Having finished the first series that I plan to publish on quantum economics (others are planned), it became clear that explaining the use of this thinking was important before moving on to further ideas. The result is a new series, called The Quantum Essays, of which the fourth (and last, for the time being) is below. Previous posts are listed at the end of the post.

Like many of the essays in this series, this one was written in response to a comment on this blog, this time by someone called Roger. I take responsibility for the reaction. 

A list of essays in this series, which explore ideas flowing from my first series on quantum economics, is to be found at the end of this essay. 


Quantum economics, discounting, and the cost of inaction

Economics has long had a problem with time. Its preferred solution has been to eliminate time altogether. The mechanism for doing so is discounting. This technical term conceals an extraordinary act of erasure.

Discounting rests on the claim that money today is worth more than money tomorrow. The logic is dressed up in the language of opportunity cost: people could invest their money elsewhere and get a return, so any future stream of income or benefit must be reduced in value to take account of this alternative. The higher the discount rate, the less weight is given to the future. At sufficiently high rates the future is discounted to nothing.

This is not a marginal detail. It is foundational to mainstream economics. Cost–benefit analyses of public investment apply discount rates as a matter of course. Infrastructure, education, health, or climate policies are all filtered through this lens. The outcome is predictable: the further away the benefits are, the less they count. In the language of the models, they vanish.

The intention is clear. Economics finds time messy. Different projects have different durations and unpredictable consequences. To produce neat models, economists want to eliminate that complexity. Discounting does the job. It compresses everything into the present, tidying the equations, but at the cost of turning the future into an irrelevance.

The consequence is disastrous. Discounting means that projects with benefits extending across decades or centuries – schools, sewer systems, clean water, public health, renewable energy, or action on climate change – are treated as if they have little or no value. Rules about “fiscal prudence” and “sound money” are, in truth, rules about ignoring time. They are mechanisms for making sure governments do not see the worth of long-term investment.

That is why it has become easy for governments to cut capital spending.
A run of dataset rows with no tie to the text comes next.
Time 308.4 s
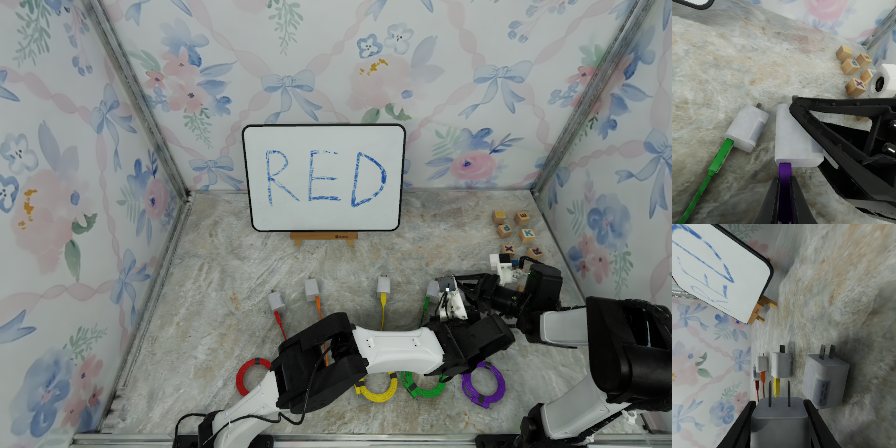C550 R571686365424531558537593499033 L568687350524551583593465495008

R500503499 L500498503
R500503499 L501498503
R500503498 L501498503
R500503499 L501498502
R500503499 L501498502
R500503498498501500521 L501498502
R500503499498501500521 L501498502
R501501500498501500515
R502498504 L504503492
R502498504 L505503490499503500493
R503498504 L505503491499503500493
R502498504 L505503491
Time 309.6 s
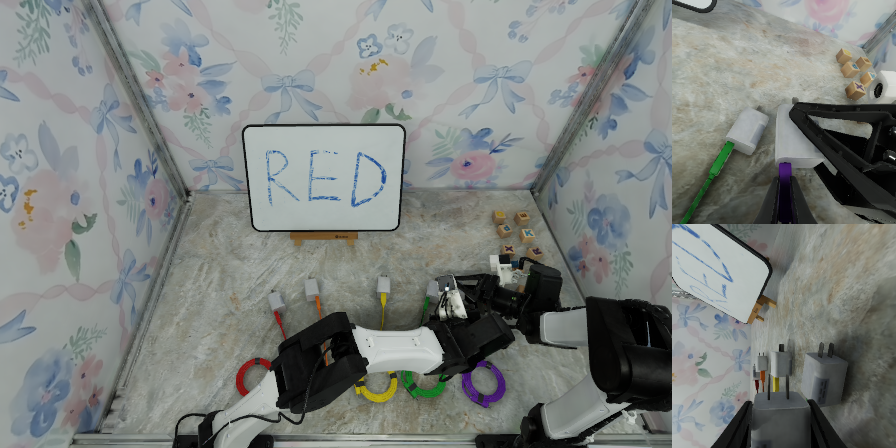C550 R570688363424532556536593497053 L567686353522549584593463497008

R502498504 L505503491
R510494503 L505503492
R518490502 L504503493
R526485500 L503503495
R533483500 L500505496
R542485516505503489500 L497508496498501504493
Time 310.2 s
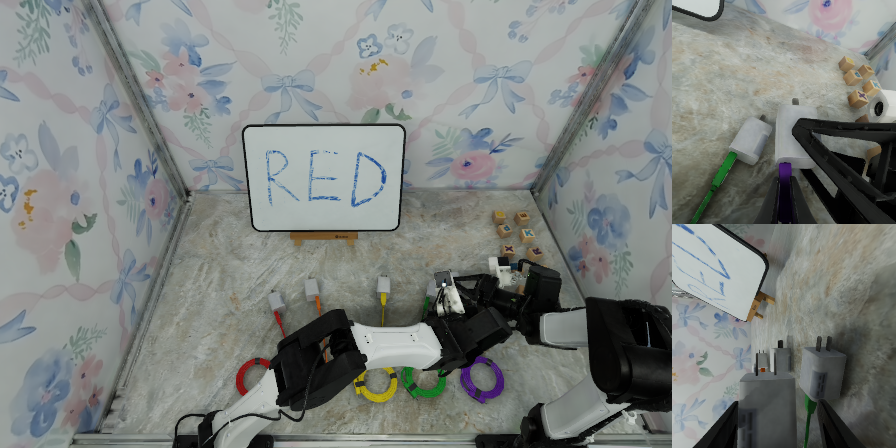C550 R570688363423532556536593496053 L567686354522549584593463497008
In their own frameworks, the benefits of such spending disappear quickly, but the costs are always immediate. This bias towards short-termism is not an accident of political convenience. It is baked into the very economics that guides decision-making.
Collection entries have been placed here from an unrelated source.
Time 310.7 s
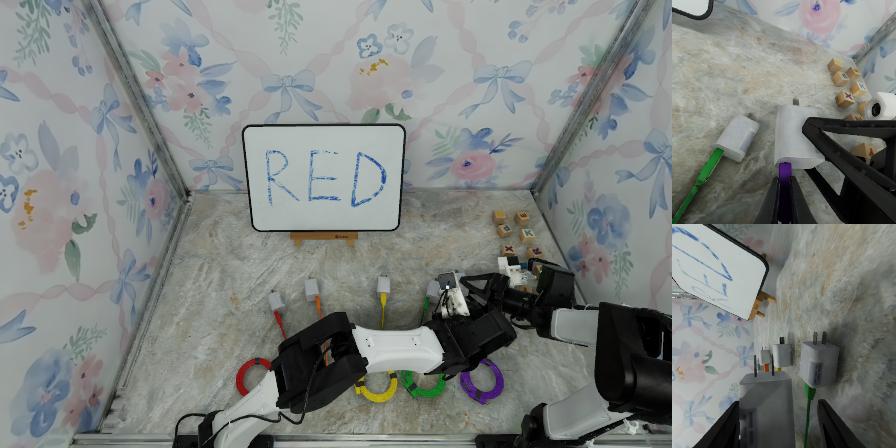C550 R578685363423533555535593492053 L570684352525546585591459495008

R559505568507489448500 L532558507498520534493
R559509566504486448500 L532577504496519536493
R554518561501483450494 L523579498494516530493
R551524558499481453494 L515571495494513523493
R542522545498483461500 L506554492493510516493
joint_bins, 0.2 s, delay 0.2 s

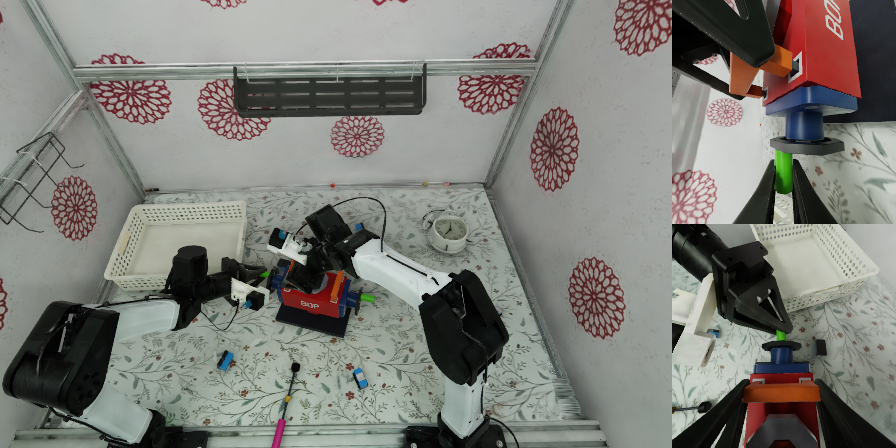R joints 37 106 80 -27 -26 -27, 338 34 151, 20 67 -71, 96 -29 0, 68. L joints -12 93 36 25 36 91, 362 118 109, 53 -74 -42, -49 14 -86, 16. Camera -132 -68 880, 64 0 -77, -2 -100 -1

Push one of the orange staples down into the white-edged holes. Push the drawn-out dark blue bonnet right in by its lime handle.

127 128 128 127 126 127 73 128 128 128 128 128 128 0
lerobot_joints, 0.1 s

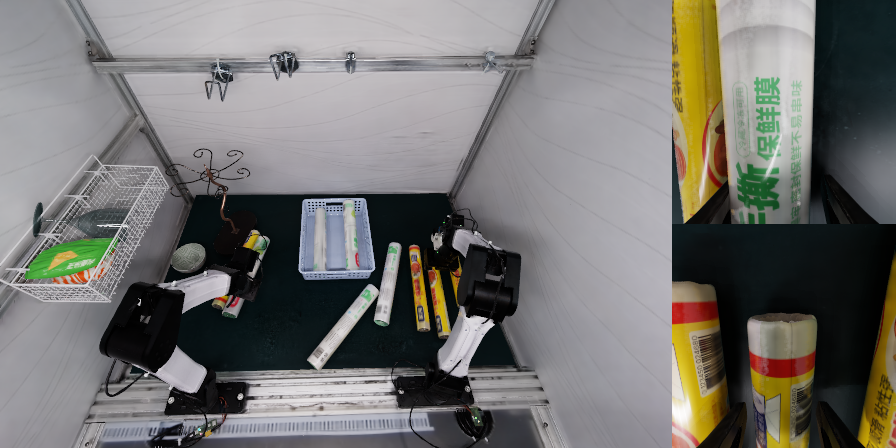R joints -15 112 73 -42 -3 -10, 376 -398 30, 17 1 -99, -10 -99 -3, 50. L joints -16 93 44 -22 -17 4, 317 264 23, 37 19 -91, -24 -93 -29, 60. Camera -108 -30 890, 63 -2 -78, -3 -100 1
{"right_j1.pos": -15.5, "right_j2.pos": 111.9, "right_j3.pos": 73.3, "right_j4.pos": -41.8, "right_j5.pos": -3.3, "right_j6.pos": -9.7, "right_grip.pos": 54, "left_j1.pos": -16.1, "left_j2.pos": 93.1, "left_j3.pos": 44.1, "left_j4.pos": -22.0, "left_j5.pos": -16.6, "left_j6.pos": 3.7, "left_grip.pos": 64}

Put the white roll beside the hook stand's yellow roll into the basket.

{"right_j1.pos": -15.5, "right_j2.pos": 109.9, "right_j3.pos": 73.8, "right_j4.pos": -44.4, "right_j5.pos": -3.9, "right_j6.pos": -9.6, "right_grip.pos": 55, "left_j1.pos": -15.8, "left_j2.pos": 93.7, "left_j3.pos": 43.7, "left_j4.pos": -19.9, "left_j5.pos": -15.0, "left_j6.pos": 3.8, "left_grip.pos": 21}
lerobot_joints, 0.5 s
Contrast this with physics. Quantum mechanics treats time as a parameter, a fundamental backdrop against which probabilities unfold. Relativity, on the other hand, shows us that time bends, stretching and contracting depending on an object's speed and gravitational field. Neither perspective eliminates time. Both accept that it is central. Economics, however, has tried to wish it away.
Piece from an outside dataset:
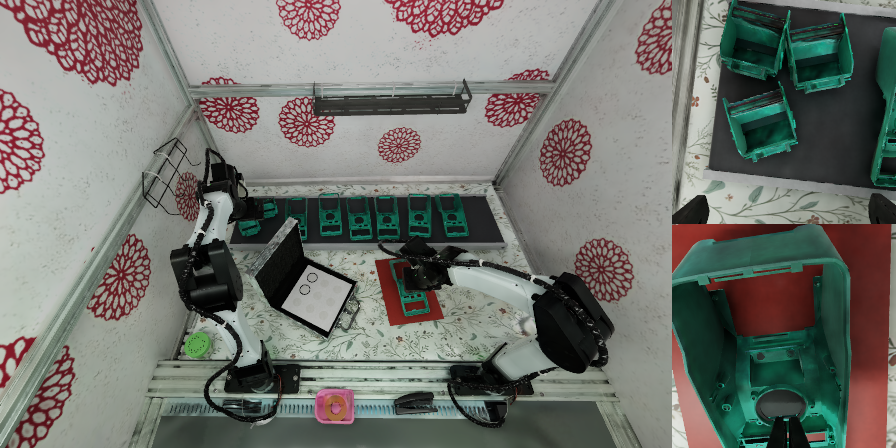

The truth is that time cannot be eliminated. It is the medium in which all human activity occurs. That is why ignoring it in economics is such a profound mistake. And that is where the concept of sustainable cost accounting matters.

What sustainable cost accounting does is reverse the logic of discounting. Instead of writing down the value of future costs and benefits to nothing, it insists that we must recognise the compounded costs of inaction at the moment decisions are made.

Think of climate change. If a government decides not to invest today in decarbonisation, the cost of that inaction does not drift away into a discounted future. It grows. Every year of delay makes the problem bigger and more expensive to resolve. The compounding effect is relentless.

Sustainable cost accounting says we must account for those costs now. When the decision not to act is made, the liability is created. It should be recognised immediately. That liability is not some theoretical future loss. It is the real consequence of inaction. The economy will bear it, and society will suffer it, whether we acknowledge it or not.

This changes everything. Instead of discounting the future to zero, we bring the future into the present. We insist that inaction today carries a price that must be reported today. The balance sheet of government, business, and society is altered. Decisions that look cheap under the discounting model are revealed as ruinously expensive when their compounded costs are made explicit.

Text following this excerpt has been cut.